When Kate Wiegmann had her daughter in January 2018, she stayed home for 12 weeks but started checking emails almost immediately. This was a personal choice for the chief operating officer of RISE Collaborative Workspace. She said she missed the professional side of herself and couldn’t fully step away from the company she helped to build. When she returned to the office, she was pumping three times a day. She said that the company’s “mother’s room” was great, but she was surprised by the wardrobe changes she had to make.

“Most dresses were a no-go as they essentially require stripping down completely naked to pump. Silk or satin tops show any hint of breastmilk, and it’s smart to keep a backup outfit in your car or office just in case you have a drip, spill, or leak, because nothing spot cleans breastmilk,” she says. “Any top that could be pulled down—not up—became my outfit of choice, which was pretty much the opposite of my in-person breastfeeding wardrobe.” 

In addition to shifting her style, she also had a steep learning curve with pumping. Even though she went to lactation classes, she felt unprepared for the ins and outs of returning to work and maintaining supply. She believes there should be more literature available to breastfeeding professionals, to help them to ask for better conditions and resources within their offices.

Traveling becomes more difficult

Plenty of executives and entrepreneurs must travel for work to grow their businesses or nurture client relationships. Cofounder and CEO of Birchbox Katia Beauchamp is a mom of four, and when she welcomed her first child into the world in 2014, she says she expected pumping to be hard. Not only are you hooked up to a machine that she says “makes you feel like a farm animal,” but you’re trying to be productive while doing it.

This makes hurdles—like wardrobe malfunctions, missing pumping parts, and so on—that much more strenuous. For Beauchamp, traveling took on a whole new level of stress. She says TSA has stopped her several times and accusingly asked where her baby was—as in “If this is breast milk, then prove it with a baby.” It doesn’t stop at security either; she’s found flight attendants to generally be less than accommodating as well.

Beauchamp says 99% of time, she’s met with a sigh at the request of ice or a place to store the milk. Similar problems arise in hotel rooms: “Did you know that refrigerators in hotel rooms are actually just chillers?” she says. “They don’t really make things cold, but they keep things cold. Your best option is to ask the hotel to put it in their freezer. Most of the time it’s fine, aside from a few of the grossed-out reactions I get from the concierge, or when they occasionally ‘misplace’ my milk.”

Parents must advocate for themselves

Since 2014, plenty has changed for Amy Nelson, the founder and CEO of The Riveter. She’s had four children, quit a job, started a company—and learned plenty along the way. Today, with four kids and a young business, she’s working full-time. It’s a hectic but happy place to be in, and Nelson says it looks very different than her experience in corporate America.
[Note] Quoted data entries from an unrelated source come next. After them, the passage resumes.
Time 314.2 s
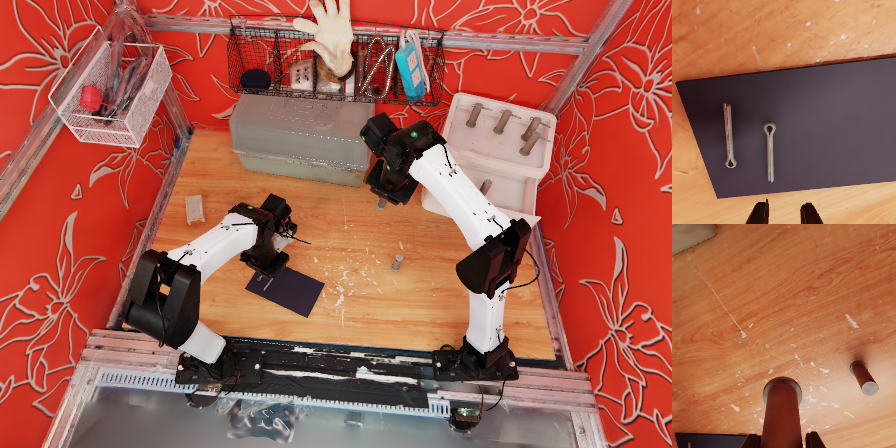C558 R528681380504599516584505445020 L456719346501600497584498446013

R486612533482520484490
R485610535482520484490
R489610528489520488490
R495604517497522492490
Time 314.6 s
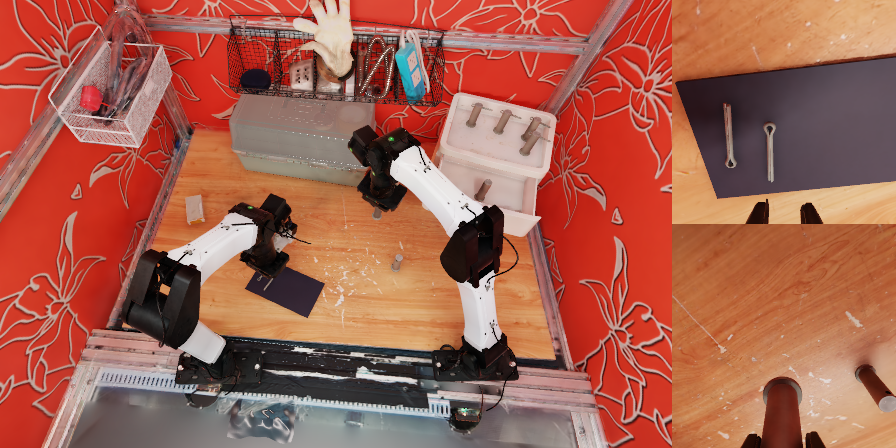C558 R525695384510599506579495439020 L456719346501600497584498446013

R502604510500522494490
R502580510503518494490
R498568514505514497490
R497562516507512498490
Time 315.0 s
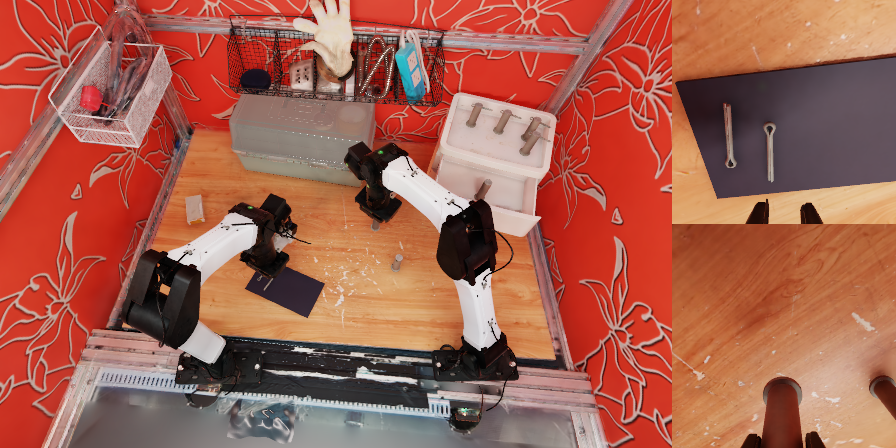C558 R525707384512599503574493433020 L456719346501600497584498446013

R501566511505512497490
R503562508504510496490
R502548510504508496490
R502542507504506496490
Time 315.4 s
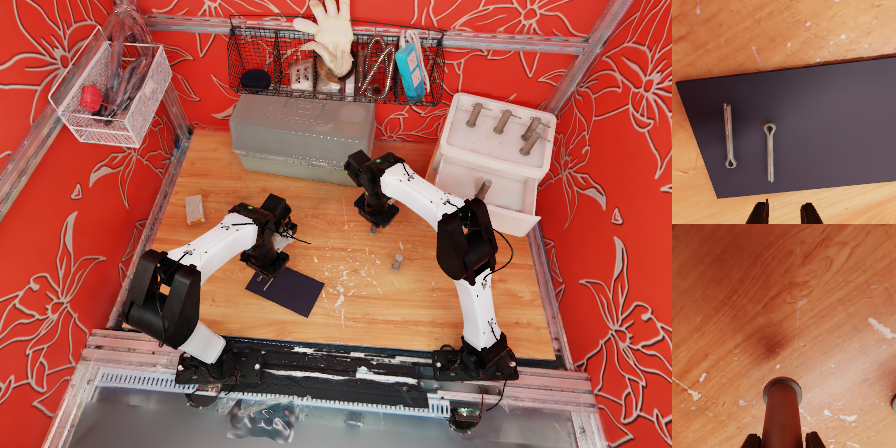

Even though she had a decade of experience working as a litigator when she first became pregnant, she felt as if colleagues, counsel, and judges instantly perceived her differently once she shared the news of her pregnancy. 

When she returned to work, she was surprised at how much she had to fight for herself to have the privacy and time required to pump. “At one of my workplaces, my boss’s boss would not approve blinds in my internal office so that I could pump while I worked, asking instead that I trek across the corporate campus multiple times a day to pump. That would mean more time away from my children due to unproductive time at work pumping, whereas if I could pump in my office, I would have been able to take calls while the pump ran in the background. I even offered to pay for the blinds!” she says. “Ultimately, after refusing to take no for an answer, I was allowed to put up the blinds. But by that point, it felt uncomfortable and adversarial. Why should we want to make any mother feel that way?”

She encourages working moms to not just talk but demand permanent, easily accessible places to make breastfeeding and pumping less stressful.